1 is balanced because digit 1 appears exactly 1 time
122 is balanced because digit 1 appears 1 time and digit 2 appears 2 times
1333 is balanced because digit 1 appears 1 time and digit 3 appears 3 times

Your task is to find the smallest numerically balanced number that is strictly greater than the given integer n.
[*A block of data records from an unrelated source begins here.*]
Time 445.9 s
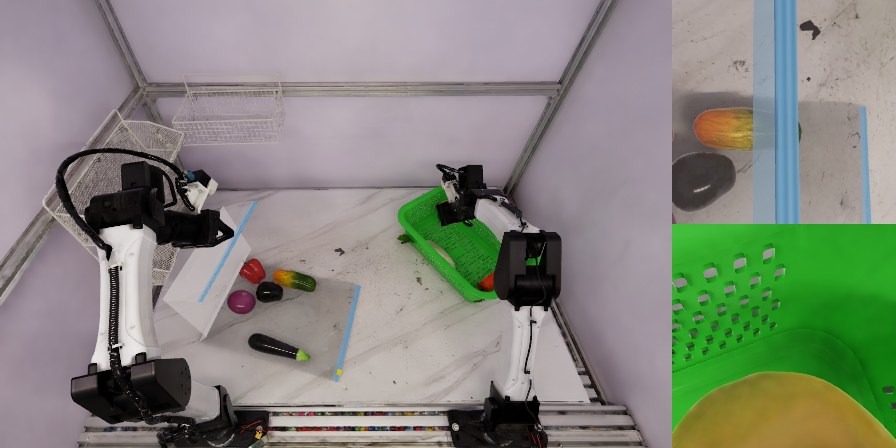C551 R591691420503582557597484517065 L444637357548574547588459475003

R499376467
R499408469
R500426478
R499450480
This is like finding the "next" balanced number in sequence!

Goal: Given an integer n, return the smallest numerically balanced number greater than n.

Input & Output

example_1.py — Basic Case

$ Input: n = 1

› Output: 22

💡 Note: The next balanced number after 1 is 22. In 22, digit 2 appears exactly 2 times, making it numerically balanced.

example_2.py — Medium Case

$ Input: n = 1000

› Output: 1333

💡 Note: After 1000, the next balanced number is 1333. Here, digit 1 appears 1 time and digit 3 appears 3 times.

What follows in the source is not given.